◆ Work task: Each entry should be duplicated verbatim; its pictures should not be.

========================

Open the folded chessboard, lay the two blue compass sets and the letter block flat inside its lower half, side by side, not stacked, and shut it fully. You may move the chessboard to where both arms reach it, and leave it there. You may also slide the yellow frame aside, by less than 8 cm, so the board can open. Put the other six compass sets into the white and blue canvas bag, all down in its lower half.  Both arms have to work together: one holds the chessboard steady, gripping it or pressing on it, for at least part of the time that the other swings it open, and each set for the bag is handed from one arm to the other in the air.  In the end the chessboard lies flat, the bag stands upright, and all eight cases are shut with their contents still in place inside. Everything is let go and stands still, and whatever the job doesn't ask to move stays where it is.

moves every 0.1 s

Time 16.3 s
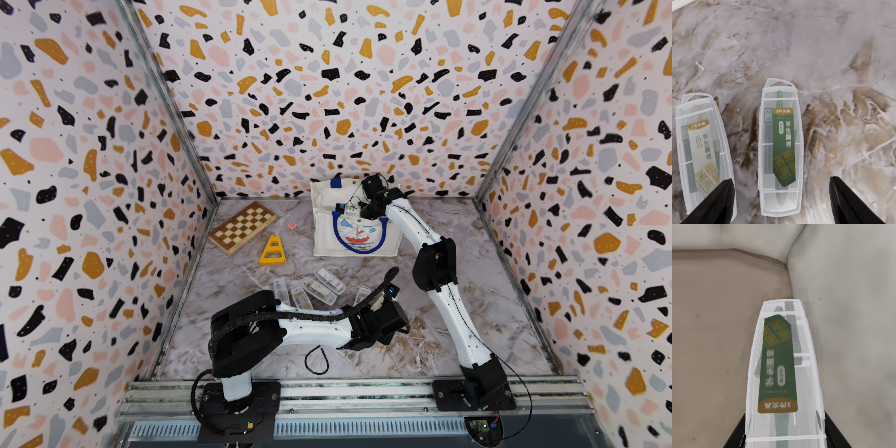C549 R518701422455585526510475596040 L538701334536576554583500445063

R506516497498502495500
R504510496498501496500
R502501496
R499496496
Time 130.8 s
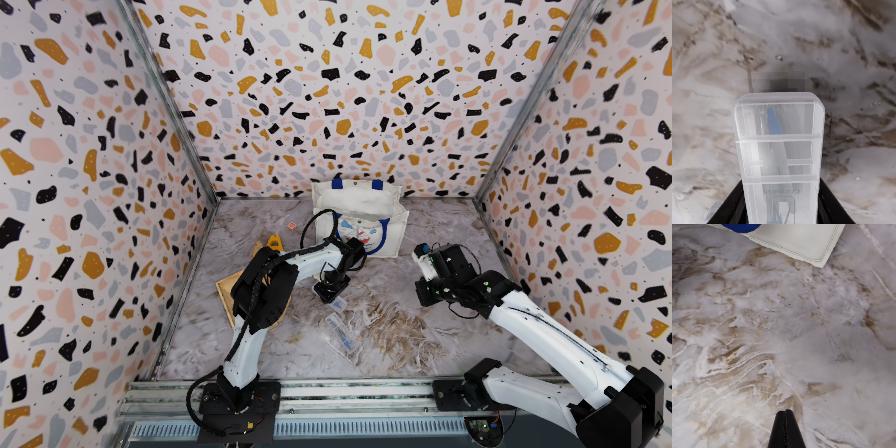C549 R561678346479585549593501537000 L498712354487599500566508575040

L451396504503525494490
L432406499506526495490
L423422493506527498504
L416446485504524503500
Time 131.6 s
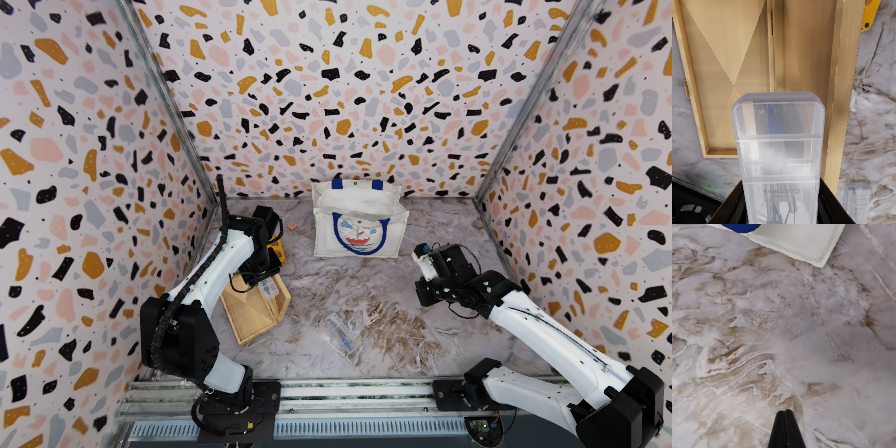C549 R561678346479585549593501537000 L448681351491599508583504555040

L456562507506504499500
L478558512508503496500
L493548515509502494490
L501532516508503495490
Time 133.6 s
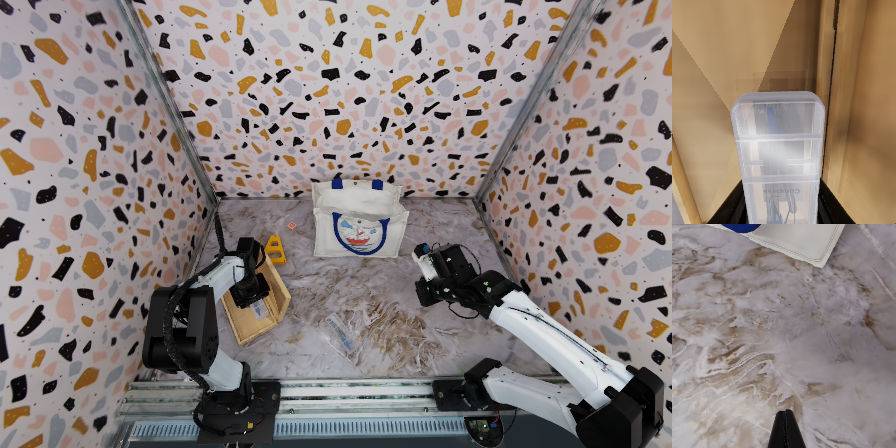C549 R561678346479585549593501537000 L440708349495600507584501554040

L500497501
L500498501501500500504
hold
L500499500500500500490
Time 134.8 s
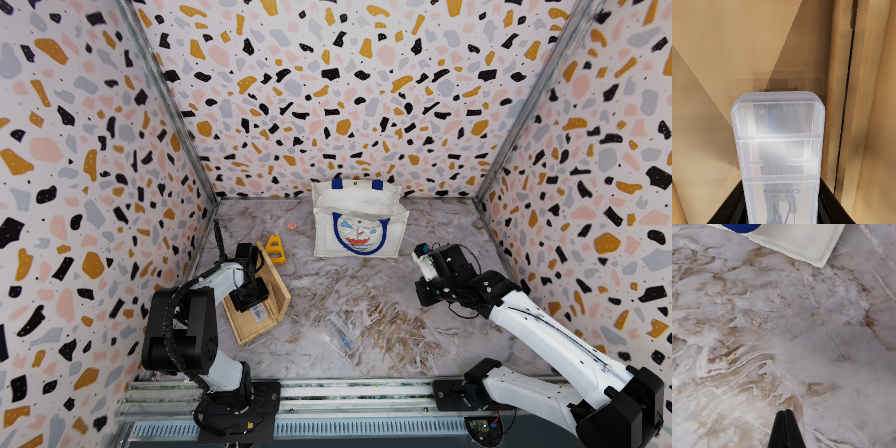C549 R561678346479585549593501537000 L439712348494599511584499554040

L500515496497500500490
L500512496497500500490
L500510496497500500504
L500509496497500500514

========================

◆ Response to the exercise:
Open the folded chessboard, lay the two blue compass sets and the letter block flat inside its lower half, side by side, not stacked, and shut it fully. You may move the chessboard to where both arms reach it, and leave it there. You may also slide the yellow frame aside, by less than 8 cm, so the board can open. Put the other six compass sets into the white and blue canvas bag, all down in its lower half.  Both arms have to work together: one holds the chessboard steady, gripping it or pressing on it, for at least part of the time that the other swings it open, and each set for the bag is handed from one arm to the other in the air.  In the end the chessboard lies flat, the bag stands upright, and all eight cases are shut with their contents still in place inside. Everything is let go and stands still, and whatever the job doesn't ask to move stays where it is.

moves every 0.1 s

Time 16.3 s
C549 R518701422455585526510475596040 L538701334536576554583500445063

R506516497498502495500
R504510496498501496500
R502501496
R499496496
Time 130.8 s
C549 R561678346479585549593501537000 L498712354487599500566508575040

L451396504503525494490
L432406499506526495490
L423422493506527498504
L416446485504524503500
Time 131.6 s
C549 R561678346479585549593501537000 L448681351491599508583504555040

L456562507506504499500
L478558512508503496500
L493548515509502494490
L501532516508503495490
Time 133.6 s
C549 R561678346479585549593501537000 L440708349495600507584501554040

L500497501
L500498501501500500504
hold
L500499500500500500490
Time 134.8 s
C549 R561678346479585549593501537000 L439712348494599511584499554040

L500515496497500500490
L500512496497500500490
L500510496497500500504
L500509496497500500514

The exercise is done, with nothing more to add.